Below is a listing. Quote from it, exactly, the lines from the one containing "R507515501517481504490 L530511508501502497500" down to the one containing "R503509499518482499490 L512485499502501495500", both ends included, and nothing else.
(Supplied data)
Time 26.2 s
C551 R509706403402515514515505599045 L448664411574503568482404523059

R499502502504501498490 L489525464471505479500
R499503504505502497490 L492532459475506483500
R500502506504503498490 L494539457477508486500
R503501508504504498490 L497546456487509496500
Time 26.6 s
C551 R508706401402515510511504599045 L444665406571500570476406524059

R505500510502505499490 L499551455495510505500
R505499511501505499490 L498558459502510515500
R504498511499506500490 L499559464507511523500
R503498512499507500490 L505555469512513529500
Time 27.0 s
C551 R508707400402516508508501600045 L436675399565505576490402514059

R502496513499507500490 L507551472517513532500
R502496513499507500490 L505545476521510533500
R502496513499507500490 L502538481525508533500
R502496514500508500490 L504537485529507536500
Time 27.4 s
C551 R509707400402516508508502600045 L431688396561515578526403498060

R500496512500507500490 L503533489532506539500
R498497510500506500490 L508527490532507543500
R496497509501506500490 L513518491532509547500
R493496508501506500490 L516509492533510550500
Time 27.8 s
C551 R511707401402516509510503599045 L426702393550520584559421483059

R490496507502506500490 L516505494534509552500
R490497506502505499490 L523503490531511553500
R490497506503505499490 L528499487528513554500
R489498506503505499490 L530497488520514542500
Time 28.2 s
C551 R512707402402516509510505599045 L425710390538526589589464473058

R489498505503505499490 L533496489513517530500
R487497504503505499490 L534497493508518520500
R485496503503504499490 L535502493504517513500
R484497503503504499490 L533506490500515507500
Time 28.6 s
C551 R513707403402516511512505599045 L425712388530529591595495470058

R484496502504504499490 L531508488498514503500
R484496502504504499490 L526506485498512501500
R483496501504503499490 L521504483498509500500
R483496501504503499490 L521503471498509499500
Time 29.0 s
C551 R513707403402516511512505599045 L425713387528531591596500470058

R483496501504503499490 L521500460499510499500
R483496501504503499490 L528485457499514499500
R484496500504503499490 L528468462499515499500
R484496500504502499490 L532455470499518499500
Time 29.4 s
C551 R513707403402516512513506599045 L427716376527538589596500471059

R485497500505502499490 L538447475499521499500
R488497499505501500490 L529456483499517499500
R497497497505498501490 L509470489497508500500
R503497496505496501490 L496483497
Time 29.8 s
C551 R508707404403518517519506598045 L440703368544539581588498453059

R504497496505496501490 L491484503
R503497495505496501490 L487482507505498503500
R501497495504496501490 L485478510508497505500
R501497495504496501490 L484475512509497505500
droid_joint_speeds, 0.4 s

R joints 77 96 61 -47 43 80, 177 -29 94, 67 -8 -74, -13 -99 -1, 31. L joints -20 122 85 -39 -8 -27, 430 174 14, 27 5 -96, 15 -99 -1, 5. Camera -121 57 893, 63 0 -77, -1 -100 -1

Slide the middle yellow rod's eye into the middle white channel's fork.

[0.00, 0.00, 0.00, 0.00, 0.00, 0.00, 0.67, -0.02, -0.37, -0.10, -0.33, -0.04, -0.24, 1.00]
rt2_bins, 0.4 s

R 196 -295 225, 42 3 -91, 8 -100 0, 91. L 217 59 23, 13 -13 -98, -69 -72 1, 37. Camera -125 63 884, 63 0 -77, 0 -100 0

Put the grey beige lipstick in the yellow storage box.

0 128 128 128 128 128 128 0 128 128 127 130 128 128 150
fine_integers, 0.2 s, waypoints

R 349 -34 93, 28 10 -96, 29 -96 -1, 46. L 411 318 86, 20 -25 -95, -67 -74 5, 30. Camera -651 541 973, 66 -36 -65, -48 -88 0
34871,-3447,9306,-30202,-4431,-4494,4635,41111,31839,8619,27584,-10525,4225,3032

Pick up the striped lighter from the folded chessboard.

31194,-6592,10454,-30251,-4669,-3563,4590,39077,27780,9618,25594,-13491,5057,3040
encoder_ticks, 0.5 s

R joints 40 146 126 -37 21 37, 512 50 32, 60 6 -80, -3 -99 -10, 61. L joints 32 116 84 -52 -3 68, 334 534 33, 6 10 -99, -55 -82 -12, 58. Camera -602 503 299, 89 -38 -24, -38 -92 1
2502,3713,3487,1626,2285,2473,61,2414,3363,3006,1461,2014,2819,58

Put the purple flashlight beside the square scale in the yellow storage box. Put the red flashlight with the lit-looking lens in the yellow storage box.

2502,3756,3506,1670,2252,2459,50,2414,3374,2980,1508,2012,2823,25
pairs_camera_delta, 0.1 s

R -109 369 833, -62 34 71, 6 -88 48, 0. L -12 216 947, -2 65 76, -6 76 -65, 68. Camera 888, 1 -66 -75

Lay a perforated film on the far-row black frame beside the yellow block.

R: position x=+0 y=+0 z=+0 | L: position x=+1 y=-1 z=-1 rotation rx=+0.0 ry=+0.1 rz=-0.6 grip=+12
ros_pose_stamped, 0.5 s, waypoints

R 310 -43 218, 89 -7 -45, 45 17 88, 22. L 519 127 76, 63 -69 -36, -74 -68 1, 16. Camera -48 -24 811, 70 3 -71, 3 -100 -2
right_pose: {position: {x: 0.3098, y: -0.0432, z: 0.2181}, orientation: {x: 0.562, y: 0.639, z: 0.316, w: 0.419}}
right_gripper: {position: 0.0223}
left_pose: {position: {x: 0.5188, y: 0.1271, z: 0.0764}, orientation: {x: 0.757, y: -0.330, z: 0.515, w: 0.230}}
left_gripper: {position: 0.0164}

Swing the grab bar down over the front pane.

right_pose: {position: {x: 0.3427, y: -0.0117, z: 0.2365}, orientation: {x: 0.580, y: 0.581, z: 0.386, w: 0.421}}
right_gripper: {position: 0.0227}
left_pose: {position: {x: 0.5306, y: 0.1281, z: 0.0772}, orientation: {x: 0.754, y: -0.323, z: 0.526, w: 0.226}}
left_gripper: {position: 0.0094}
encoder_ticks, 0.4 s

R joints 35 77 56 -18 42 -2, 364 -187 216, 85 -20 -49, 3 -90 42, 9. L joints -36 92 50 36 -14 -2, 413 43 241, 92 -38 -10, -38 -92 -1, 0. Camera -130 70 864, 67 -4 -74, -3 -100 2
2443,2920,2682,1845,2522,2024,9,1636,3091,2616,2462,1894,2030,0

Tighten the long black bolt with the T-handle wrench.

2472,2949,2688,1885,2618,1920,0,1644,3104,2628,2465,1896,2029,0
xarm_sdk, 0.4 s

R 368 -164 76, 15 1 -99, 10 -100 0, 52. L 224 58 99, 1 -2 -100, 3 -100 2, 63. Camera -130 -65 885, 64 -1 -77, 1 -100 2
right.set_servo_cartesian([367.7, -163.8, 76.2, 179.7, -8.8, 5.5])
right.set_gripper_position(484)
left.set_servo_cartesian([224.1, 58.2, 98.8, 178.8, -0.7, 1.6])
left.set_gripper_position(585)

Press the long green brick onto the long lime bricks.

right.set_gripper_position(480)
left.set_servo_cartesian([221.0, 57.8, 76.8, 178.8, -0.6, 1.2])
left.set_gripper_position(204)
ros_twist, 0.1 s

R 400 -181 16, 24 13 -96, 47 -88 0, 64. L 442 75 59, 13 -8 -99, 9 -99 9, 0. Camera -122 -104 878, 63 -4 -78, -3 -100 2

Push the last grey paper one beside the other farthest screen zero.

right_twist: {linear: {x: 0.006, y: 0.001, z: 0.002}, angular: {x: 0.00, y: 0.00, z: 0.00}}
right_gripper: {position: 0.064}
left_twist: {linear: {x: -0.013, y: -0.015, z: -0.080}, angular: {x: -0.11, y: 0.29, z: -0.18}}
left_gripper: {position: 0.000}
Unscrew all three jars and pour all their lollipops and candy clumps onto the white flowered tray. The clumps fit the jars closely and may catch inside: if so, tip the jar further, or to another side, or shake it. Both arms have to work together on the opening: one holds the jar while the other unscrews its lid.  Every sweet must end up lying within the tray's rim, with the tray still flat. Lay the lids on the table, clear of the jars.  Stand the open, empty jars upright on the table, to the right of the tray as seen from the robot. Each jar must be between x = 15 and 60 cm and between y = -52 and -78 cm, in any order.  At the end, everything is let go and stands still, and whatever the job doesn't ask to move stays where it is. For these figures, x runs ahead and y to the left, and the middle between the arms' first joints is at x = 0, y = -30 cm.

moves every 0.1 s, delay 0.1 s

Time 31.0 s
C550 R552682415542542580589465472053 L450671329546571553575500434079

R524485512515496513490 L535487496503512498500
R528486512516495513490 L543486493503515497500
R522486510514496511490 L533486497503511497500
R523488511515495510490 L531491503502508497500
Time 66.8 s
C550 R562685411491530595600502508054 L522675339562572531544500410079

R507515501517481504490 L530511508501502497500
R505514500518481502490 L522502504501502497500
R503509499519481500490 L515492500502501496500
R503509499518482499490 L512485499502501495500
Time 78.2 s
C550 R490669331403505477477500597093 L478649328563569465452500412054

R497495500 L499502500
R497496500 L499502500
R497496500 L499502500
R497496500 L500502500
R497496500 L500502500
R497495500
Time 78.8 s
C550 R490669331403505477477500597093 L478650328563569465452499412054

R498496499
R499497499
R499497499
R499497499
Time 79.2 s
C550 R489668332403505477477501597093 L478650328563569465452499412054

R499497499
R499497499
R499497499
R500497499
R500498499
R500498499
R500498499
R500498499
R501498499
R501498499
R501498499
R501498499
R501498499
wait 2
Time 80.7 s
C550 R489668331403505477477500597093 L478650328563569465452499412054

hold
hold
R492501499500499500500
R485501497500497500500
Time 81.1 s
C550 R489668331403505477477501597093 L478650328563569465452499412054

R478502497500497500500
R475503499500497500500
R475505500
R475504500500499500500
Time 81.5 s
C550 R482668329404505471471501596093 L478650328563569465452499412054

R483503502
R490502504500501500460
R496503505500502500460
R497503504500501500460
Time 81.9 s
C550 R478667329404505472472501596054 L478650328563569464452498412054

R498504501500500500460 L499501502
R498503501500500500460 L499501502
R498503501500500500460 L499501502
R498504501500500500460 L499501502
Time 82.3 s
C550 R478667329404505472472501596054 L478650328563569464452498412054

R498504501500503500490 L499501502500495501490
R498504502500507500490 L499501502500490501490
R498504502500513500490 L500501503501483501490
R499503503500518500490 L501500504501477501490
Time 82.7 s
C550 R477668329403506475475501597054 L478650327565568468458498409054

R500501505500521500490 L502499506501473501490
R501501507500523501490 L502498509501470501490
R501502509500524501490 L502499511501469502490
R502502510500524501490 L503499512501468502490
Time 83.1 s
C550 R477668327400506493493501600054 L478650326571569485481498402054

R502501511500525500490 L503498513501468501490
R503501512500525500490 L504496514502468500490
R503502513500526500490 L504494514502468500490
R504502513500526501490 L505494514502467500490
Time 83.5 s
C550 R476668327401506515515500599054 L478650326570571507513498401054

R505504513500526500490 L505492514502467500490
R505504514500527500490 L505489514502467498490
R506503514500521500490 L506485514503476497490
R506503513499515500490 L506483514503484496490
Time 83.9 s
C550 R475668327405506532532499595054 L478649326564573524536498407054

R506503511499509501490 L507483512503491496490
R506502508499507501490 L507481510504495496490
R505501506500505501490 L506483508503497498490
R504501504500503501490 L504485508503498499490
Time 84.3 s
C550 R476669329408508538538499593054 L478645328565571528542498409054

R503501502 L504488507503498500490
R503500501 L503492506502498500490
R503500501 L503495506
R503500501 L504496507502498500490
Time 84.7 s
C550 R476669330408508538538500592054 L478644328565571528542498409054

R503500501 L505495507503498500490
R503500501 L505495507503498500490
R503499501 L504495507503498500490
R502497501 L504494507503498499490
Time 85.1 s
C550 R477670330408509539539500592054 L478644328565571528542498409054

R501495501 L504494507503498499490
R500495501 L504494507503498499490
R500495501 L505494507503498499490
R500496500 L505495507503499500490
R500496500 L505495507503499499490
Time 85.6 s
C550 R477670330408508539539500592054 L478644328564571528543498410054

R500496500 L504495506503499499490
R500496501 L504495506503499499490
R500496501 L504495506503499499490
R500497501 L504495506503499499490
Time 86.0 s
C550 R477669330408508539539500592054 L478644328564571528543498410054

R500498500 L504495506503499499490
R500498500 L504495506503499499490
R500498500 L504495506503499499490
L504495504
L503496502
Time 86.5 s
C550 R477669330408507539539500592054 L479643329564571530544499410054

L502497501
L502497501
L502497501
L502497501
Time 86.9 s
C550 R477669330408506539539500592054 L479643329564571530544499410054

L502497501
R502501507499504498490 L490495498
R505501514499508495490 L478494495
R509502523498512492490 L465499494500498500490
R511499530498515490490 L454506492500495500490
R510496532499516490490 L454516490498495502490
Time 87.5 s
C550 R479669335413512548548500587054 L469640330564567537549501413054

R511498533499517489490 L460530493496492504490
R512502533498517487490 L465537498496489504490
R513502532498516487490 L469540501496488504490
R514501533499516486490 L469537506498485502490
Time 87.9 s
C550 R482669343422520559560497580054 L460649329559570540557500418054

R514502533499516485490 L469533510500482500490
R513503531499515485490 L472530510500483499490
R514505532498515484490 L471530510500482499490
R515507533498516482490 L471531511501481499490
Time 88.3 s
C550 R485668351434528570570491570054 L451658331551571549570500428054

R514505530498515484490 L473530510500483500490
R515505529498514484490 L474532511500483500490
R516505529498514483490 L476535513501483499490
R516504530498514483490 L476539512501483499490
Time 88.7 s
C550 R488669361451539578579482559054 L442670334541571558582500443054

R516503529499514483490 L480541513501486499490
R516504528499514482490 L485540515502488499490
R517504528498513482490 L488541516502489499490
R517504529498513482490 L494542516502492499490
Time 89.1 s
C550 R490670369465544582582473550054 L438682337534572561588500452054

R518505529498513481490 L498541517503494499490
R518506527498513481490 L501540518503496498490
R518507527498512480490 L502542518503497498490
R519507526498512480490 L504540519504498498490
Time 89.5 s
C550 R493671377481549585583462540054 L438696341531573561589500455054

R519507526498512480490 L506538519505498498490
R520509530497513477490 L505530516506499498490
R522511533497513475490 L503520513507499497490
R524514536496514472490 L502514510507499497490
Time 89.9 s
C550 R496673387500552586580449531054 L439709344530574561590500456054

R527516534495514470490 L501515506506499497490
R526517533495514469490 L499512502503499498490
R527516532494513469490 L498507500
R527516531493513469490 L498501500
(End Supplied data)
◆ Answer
R507515501517481504490 L530511508501502497500
R505514500518481502490 L522502504501502497500
R503509499519481500490 L515492500502501496500
R503509499518482499490 L512485499502501495500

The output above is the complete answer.